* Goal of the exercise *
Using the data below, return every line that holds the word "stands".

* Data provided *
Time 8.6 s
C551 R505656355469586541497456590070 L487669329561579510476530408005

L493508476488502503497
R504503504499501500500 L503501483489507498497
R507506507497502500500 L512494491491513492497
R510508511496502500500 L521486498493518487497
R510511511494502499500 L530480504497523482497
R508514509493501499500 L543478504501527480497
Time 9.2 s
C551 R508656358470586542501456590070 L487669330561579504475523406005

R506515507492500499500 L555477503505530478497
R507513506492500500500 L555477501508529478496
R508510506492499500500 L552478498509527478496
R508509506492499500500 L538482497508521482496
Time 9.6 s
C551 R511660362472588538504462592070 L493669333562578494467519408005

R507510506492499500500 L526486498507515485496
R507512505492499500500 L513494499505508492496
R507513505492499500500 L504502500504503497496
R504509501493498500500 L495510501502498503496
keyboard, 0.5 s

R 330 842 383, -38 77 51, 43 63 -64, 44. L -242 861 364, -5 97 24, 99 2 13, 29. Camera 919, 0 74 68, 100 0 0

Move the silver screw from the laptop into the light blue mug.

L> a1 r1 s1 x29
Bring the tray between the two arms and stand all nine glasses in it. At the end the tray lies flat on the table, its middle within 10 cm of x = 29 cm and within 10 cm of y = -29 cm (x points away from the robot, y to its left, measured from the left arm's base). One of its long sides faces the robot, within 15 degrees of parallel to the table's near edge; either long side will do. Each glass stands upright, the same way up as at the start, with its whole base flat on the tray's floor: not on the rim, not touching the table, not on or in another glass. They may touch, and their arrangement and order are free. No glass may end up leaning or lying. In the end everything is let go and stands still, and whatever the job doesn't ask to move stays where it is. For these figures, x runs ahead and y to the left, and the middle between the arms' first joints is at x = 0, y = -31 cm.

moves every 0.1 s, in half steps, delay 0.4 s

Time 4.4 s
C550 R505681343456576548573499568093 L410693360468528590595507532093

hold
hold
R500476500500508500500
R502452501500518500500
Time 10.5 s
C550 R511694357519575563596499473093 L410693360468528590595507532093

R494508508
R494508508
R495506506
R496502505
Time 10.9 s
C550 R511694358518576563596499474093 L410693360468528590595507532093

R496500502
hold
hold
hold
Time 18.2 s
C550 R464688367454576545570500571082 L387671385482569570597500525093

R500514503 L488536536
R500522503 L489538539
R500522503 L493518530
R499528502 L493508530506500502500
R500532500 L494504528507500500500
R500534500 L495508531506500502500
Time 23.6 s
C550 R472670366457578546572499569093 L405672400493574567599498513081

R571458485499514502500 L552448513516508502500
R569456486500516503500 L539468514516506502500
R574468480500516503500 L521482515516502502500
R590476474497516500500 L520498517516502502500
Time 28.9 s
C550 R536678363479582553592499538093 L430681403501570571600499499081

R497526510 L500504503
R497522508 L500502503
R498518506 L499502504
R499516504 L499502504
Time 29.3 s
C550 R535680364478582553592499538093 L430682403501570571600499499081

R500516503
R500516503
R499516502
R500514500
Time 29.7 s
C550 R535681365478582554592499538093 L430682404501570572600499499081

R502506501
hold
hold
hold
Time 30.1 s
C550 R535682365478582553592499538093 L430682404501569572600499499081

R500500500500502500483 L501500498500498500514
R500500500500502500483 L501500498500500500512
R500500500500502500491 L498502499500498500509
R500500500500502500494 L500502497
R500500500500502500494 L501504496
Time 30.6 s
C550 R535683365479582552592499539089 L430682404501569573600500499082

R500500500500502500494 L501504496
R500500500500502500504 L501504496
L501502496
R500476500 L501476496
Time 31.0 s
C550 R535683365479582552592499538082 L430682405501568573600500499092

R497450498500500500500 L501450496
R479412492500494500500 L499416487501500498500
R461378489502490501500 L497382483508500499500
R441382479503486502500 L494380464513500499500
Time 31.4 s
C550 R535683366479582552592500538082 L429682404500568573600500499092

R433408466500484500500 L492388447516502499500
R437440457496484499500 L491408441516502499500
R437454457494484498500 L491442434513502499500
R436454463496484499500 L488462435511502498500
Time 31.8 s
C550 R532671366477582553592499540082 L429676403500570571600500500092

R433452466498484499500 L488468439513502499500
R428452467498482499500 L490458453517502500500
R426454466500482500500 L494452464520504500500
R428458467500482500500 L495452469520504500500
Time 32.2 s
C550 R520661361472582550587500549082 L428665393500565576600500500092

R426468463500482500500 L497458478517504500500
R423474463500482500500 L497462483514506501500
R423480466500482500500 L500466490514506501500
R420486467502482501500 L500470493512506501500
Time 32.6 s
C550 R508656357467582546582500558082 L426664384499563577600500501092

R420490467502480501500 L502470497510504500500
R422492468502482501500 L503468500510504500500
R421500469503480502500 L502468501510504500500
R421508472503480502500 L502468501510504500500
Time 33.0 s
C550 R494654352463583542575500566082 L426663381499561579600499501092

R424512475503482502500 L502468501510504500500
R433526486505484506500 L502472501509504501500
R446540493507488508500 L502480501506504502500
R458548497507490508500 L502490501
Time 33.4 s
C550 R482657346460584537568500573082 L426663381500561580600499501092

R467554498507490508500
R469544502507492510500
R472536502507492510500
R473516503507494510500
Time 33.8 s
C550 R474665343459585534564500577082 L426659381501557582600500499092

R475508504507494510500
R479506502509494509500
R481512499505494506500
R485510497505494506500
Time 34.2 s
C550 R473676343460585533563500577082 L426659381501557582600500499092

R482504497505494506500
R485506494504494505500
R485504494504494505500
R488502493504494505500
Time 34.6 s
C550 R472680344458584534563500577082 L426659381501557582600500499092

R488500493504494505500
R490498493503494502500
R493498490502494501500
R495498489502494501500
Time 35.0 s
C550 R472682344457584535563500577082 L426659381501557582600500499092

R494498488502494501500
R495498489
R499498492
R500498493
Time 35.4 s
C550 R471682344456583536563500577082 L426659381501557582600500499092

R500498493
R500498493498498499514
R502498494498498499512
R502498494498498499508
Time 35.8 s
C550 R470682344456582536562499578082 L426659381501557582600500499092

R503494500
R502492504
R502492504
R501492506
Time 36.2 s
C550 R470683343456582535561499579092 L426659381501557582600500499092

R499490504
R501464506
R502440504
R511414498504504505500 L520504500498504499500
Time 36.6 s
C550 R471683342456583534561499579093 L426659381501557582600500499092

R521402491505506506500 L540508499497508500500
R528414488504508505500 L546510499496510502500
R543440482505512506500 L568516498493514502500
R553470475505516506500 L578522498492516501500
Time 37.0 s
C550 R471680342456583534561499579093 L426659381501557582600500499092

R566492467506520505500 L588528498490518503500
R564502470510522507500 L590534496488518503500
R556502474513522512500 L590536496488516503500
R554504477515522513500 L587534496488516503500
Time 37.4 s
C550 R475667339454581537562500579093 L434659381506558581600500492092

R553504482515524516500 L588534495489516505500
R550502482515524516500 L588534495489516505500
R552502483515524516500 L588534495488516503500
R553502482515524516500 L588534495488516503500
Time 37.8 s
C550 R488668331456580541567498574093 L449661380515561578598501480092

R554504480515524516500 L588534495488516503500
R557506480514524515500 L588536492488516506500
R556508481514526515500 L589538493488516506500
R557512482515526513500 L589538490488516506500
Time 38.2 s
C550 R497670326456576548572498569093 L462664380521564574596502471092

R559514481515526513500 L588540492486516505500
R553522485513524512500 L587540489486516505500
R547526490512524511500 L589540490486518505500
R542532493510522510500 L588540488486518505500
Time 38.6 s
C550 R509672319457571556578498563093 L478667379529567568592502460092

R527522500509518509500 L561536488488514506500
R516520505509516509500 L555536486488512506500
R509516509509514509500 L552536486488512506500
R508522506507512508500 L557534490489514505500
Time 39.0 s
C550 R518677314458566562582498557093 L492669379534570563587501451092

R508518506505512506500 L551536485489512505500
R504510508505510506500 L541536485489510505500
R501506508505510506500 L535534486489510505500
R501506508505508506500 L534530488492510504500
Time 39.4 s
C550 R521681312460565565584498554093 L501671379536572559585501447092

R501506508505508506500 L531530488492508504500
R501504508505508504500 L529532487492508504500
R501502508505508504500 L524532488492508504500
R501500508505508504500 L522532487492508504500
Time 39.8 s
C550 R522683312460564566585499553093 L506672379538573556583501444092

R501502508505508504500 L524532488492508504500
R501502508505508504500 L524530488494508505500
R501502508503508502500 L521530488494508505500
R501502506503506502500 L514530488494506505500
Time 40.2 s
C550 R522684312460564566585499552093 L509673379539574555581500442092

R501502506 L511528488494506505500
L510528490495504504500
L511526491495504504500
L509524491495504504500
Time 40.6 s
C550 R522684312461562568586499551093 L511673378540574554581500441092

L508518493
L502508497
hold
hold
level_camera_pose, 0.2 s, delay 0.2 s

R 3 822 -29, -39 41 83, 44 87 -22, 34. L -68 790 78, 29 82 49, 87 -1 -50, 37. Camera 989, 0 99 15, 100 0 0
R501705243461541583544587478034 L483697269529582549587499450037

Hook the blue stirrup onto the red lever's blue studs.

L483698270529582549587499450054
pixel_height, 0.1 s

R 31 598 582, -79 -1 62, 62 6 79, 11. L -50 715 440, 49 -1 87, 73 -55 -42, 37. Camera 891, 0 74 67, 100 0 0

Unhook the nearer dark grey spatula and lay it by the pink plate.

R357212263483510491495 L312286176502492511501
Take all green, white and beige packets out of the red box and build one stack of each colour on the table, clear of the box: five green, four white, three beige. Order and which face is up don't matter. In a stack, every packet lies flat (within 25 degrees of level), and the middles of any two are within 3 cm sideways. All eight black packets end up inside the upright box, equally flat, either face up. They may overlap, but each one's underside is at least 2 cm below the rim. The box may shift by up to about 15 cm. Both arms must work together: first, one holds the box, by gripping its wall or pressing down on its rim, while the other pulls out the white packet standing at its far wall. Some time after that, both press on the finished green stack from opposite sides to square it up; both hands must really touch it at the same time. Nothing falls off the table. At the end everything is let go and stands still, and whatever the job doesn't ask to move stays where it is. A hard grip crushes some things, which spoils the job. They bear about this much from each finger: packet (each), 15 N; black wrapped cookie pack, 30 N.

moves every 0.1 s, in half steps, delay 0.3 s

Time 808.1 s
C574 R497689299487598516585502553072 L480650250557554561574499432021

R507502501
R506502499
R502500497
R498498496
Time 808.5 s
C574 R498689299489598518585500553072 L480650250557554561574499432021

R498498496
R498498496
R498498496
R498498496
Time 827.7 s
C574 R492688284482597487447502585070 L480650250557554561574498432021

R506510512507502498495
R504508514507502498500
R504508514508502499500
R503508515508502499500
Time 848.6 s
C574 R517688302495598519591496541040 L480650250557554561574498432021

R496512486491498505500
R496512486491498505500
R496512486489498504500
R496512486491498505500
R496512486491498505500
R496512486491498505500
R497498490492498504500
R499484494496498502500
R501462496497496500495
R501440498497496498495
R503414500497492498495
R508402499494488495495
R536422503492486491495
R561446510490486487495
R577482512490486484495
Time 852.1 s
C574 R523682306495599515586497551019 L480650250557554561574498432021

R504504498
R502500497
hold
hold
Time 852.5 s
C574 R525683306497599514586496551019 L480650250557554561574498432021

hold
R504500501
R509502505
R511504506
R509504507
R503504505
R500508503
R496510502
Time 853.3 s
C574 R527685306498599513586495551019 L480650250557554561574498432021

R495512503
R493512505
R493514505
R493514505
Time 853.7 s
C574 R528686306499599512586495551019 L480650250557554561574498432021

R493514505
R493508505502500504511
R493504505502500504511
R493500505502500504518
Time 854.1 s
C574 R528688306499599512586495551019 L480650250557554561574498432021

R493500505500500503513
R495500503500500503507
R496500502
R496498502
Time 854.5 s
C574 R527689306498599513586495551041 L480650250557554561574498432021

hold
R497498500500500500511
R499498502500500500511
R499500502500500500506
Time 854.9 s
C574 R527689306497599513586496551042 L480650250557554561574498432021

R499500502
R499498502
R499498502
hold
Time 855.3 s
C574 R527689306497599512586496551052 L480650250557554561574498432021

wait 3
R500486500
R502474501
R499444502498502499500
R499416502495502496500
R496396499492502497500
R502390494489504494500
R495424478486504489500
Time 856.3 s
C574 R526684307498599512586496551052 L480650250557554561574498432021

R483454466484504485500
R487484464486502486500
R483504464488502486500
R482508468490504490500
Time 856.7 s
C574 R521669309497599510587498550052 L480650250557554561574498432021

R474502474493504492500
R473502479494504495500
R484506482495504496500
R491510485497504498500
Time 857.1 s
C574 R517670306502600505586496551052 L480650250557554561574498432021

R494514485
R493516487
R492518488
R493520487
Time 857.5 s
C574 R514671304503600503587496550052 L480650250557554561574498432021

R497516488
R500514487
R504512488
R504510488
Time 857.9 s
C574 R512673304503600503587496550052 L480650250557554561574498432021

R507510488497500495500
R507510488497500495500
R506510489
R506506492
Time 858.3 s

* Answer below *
Bring the tray between the two arms and stand all nine glasses in it. At the end the tray lies flat on the table, its middle within 10 cm of x = 29 cm and within 10 cm of y = -29 cm (x points away from the robot, y to its left, measured from the left arm's base). One of its long sides faces the robot, within 15 degrees of parallel to the table's near edge; either long side will do. Each glass stands upright, the same way up as at the start, with its whole base flat on the tray's floor: not on the rim, not touching the table, not on or in another glass. They may touch, and their arrangement and order are free. No glass may end up leaning or lying. In the end everything is let go and stands still, and whatever the job doesn't ask to move stays where it is. For these figures, x runs ahead and y to the left, and the middle between the arms' first joints is at x = 0, y = -31 cm.
Take all green, white and beige packets out of the red box and build one stack of each colour on the table, clear of the box: five green, four white, three beige. Order and which face is up don't matter. In a stack, every packet lies flat (within 25 degrees of level), and the middles of any two are within 3 cm sideways. All eight black packets end up inside the upright box, equally flat, either face up. They may overlap, but each one's underside is at least 2 cm below the rim. The box may shift by up to about 15 cm. Both arms must work together: first, one holds the box, by gripping its wall or pressing down on its rim, while the other pulls out the white packet standing at its far wall. Some time after that, both press on the finished green stack from opposite sides to square it up; both hands must really touch it at the same time. Nothing falls off the table. At the end everything is let go and stands still, and whatever the job doesn't ask to move stays where it is. A hard grip crushes some things, which spoils the job. They bear about this much from each finger: packet (each), 15 N; black wrapped cookie pack, 30 N.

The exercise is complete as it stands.